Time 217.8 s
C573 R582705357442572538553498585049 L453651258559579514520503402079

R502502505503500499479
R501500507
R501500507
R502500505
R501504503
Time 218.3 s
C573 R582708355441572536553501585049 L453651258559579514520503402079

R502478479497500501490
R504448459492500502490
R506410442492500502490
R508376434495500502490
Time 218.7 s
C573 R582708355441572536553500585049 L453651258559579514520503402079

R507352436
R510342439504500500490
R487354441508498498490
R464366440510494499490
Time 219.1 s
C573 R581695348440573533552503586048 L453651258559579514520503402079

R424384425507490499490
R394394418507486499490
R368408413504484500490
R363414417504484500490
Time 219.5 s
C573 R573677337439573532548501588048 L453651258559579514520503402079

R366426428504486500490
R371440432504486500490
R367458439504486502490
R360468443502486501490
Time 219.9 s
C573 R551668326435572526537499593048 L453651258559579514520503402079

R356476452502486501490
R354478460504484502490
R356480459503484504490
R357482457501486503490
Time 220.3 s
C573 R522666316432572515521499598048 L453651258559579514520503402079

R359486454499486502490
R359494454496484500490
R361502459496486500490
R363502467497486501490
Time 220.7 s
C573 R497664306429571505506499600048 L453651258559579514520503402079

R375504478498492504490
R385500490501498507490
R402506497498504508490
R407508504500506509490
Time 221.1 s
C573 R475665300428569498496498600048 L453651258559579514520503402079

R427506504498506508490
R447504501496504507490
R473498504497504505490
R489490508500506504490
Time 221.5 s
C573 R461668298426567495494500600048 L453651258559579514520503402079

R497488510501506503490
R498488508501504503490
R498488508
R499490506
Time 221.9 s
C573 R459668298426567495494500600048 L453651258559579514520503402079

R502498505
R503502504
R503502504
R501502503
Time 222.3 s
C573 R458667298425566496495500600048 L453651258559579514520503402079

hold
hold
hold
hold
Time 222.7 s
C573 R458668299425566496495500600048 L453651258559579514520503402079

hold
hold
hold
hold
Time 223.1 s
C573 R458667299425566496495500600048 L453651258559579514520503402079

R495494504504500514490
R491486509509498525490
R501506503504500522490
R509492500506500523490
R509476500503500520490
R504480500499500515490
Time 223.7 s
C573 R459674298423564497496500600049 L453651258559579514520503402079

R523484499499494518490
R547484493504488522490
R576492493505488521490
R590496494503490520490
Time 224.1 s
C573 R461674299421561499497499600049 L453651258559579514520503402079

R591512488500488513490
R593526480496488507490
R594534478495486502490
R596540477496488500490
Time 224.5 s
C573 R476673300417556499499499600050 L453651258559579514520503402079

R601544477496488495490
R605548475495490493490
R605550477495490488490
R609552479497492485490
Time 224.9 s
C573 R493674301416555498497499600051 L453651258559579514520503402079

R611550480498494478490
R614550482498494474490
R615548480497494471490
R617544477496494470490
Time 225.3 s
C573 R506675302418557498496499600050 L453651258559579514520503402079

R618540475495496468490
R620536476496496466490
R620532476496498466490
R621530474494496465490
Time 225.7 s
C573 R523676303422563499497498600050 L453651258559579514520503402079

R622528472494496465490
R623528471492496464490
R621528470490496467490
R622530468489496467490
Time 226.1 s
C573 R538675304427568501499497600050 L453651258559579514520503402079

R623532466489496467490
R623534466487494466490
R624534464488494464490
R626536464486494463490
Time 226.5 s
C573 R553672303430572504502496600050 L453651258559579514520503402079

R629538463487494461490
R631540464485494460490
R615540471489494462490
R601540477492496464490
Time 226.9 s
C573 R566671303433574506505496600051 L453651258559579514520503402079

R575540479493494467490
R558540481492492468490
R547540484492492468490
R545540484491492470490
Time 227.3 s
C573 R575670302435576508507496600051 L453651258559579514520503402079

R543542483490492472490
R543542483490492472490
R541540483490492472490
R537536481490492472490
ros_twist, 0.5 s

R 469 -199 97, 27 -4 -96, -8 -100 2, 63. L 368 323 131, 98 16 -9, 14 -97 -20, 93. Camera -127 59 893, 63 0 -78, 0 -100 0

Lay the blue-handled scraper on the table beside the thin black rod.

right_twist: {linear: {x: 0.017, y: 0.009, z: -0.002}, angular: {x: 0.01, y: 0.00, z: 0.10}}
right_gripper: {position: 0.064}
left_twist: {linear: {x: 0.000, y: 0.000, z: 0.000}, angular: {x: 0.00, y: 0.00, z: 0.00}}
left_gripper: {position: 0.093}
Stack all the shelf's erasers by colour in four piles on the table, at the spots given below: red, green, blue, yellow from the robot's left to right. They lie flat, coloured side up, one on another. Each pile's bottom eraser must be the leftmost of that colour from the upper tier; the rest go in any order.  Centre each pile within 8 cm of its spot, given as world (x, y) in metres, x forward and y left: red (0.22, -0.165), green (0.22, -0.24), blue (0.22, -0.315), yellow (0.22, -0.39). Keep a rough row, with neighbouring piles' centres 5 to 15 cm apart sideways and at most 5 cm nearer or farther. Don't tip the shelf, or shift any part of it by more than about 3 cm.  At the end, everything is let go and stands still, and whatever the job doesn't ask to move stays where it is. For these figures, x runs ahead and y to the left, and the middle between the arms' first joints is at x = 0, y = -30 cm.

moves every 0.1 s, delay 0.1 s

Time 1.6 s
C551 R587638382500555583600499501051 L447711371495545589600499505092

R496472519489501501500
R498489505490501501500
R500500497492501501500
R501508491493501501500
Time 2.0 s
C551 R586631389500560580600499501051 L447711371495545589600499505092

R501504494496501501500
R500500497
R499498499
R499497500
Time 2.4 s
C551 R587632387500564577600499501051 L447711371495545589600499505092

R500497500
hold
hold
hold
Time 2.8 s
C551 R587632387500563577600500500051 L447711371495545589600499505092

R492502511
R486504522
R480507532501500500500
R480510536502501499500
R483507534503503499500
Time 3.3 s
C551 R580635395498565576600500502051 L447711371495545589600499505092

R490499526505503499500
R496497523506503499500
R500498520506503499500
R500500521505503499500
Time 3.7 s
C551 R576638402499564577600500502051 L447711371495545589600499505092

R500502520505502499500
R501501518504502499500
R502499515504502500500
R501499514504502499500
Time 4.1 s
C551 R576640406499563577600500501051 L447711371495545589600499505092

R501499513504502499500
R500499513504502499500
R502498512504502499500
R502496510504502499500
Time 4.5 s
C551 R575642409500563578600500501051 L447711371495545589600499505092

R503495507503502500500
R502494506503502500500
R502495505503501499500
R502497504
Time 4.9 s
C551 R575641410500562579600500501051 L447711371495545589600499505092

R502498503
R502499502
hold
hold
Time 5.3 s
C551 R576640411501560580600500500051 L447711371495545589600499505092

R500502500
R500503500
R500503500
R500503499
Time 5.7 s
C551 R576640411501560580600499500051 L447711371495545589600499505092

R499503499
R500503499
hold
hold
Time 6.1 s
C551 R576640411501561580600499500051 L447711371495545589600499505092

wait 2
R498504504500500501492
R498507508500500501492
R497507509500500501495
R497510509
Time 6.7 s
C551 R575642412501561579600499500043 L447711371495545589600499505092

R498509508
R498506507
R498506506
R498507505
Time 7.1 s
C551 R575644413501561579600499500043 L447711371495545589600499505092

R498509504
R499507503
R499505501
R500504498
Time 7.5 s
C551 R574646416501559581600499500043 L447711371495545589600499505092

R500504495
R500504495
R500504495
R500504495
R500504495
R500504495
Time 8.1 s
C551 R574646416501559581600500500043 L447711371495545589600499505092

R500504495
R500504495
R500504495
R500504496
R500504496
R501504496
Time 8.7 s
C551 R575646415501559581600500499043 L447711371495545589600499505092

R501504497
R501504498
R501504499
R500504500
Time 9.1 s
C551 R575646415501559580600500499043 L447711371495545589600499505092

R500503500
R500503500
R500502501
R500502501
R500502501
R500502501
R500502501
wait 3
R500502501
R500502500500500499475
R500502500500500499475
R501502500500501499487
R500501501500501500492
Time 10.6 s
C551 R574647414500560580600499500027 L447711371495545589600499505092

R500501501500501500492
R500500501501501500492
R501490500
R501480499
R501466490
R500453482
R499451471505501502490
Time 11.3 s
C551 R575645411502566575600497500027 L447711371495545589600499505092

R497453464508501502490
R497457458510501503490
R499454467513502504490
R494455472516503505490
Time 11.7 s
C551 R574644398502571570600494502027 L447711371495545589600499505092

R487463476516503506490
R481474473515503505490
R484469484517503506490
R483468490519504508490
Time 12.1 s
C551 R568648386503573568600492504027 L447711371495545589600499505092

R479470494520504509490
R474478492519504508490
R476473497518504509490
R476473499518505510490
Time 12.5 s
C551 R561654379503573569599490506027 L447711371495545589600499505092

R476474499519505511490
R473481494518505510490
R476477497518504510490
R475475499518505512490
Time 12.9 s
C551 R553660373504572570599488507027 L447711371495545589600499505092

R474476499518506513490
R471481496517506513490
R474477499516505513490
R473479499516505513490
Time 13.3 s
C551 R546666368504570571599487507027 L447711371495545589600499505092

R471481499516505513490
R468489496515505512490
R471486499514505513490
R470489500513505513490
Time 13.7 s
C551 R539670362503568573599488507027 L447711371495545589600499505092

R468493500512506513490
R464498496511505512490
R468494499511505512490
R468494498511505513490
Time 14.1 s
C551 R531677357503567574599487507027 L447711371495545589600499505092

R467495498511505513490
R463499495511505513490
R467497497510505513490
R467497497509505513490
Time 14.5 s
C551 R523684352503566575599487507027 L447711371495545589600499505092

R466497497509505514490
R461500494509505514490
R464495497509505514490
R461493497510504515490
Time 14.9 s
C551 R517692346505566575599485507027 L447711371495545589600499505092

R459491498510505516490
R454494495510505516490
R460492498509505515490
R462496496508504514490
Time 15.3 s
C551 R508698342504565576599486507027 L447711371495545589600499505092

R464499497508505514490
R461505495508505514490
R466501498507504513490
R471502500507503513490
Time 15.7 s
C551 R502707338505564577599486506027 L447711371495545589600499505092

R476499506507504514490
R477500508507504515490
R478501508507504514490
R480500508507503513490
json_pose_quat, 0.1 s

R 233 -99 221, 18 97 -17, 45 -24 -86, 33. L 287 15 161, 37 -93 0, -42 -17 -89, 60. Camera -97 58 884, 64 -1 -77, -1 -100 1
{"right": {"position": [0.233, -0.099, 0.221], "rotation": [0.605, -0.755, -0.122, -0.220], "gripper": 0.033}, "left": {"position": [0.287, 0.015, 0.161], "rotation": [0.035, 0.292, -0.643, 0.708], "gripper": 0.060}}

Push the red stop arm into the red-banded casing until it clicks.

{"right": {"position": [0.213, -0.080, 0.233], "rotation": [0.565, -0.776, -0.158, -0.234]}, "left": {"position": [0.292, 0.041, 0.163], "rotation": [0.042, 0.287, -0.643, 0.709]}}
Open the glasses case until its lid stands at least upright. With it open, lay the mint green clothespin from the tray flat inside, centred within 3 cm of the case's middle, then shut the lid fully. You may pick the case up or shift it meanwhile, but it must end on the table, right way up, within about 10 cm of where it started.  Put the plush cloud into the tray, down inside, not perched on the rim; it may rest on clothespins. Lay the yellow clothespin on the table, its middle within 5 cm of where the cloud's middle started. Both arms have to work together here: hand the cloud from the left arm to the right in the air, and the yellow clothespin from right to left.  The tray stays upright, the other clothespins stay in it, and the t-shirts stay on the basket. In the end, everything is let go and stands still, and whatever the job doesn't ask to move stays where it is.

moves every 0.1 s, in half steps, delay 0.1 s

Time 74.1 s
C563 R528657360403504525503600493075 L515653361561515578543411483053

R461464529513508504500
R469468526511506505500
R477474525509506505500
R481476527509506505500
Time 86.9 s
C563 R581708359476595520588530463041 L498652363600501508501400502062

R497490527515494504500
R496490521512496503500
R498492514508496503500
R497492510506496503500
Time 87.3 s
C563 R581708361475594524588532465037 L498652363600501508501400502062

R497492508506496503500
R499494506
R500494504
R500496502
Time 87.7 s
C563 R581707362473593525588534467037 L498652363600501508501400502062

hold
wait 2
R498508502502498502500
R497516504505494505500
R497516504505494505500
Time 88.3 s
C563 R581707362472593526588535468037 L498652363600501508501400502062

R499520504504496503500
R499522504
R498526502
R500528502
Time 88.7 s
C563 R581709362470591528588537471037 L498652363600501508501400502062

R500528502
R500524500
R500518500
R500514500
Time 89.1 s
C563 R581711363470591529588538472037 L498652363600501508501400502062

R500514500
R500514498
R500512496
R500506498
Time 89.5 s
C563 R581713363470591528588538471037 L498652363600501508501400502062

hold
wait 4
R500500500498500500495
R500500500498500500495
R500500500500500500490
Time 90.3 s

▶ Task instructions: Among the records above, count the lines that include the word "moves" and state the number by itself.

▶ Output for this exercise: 2